Die Kritik reicht von Sarkasmus und "optimistischen Giraffen" bis hin zur Bitte, die Shanghaier Börse wegzubomben
„Steht auf! Alle Giraffen, die keine Sklaven sein wollen.“ - Das schrieb ein Weibo-User laut CNN unter dem Post in Anspielung auf den ersten Vers der chinesischen Nationalhymne. In einem anderen Kommentar stand: “Wer kann mir helfen? Ich bin seit einer langen Zeit arbeitslos.”
„Die gesamte Giraffen-Gemeinschaft ist voller Optimismus“, hieß es in einem anderen Kommentar. Das bezieht sich auf die Überschrift eines Artikels in chinesischen Staatsmedien, der am selben Tag wie das Giraffen-Posting erschein: „Das ganze Land ist von Optimismus erfüllt“.
Dadurch, dass jegliche Kritik an Chinas Führung im Netz streng zensiert wird, verhelfen sich die Nutzer häufig mit versteckten Symbolen, verschleierten Anspielungen und Sarkasmus. So auch beispielsweise während der Pandemie. Aber auch offenkundige Wut fand unter dem Giraffen-Post seinen Platz. So fragte ein Weibo-User laut der FAZ, ob die Amerikaner nicht ein paar Raketen übrig hätten, um die Schanghaier Börse wegzubomben.
Laut der kommunistischen Partei die größte Gefahr für Chinas Wirtschaft: Chinesische Bürger, die die eigene Wirtschaft kritisieren
Die chinesische Wirtschaft hat sich seit der Corona-Pandemie zwar erholt, steht aber trotzdem laut Experten vor der Klippe. Der chinesische Aktienmarkt hat seit 2021 mehr als 5,6 Billionen Euro verloren.
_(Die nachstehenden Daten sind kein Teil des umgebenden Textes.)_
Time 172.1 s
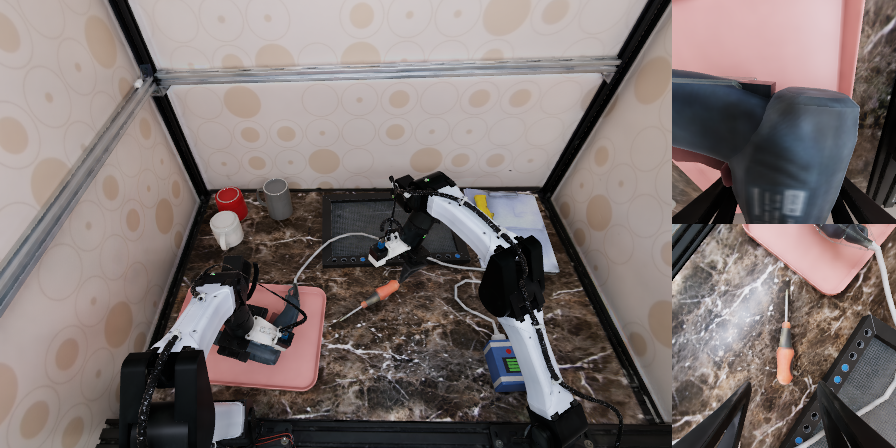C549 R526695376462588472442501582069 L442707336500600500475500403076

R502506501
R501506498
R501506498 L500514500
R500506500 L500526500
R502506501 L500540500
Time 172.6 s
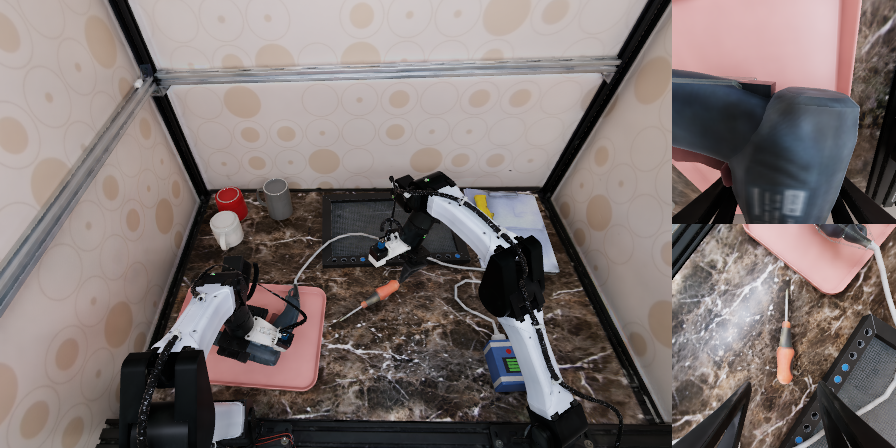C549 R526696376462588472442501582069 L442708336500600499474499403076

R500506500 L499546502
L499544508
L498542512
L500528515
Chinas Jugendarbeitslosigkeit steht auf einem Rekordhoch – sodass das Pekinger Statistikamt im Sommer letzten Jahres kurzerhand aufhörte, überhaupt Daten zur Arbeitslosenquote unter Jugendlichen zu veröffentlichen.
Hinzu kommt der kriselnde Immobilienmarkt, bei dem ein Gericht in Hongkong zuletzt die Liquidierung des etwa 300 Milliarden US-Dollar verschuldeten Immobilienkonzerns China Evergrande angeordnet hat.
Weibo hat mittlerweile in der Kommentarsektion unter des Giraffen-Postings aufgeräumt. So sind in den Kommentaren jetzt nur noch Glückwünsche zur chinesisch-amerikanischen Freundschaft zu sehen. Die Giraffe selbst wurde auf Weibo bislang noch nicht gesperrt. Einige giraffenbezogene Hashtags (#TheGiraffeIncident) wurden aber laut China Digital Times auf der Plattform blockiert. „Es sieht so aus, als wären die Giraffen nicht länger geschützt“, schrieb ein User laut Business Insider.
Das chinesische Ministerium für Staatssicherheit warnte die Bevölkerung letzten Monat noch vor einer großen Gefahr: chinesische Bürger, die die eigene Wirtschaft kritisieren. Auf dem offiziellen WeChat-Account teilte das Ministerium deshalb mit, dass die Bürger auf keinen Fall den „falschen Narrativen“ trauen, sondern weiter an Präsident Xi Jinpings Vision glauben sollen.
Seitdem greift der Staat im ohnehin streng zensierten Internet noch härter durch. So verschwanden in den letzten Wochen mehrere Kommentare und Analysen chinesischer Wirtschaftsexperten gänzlich vom Netz. Zahlreiche chinesische Medienberichte, die von einer finanziellen Notlage sprechen oder arme Lebensbedingungen der Bürger schildern, sind nicht mehr aufzufinden.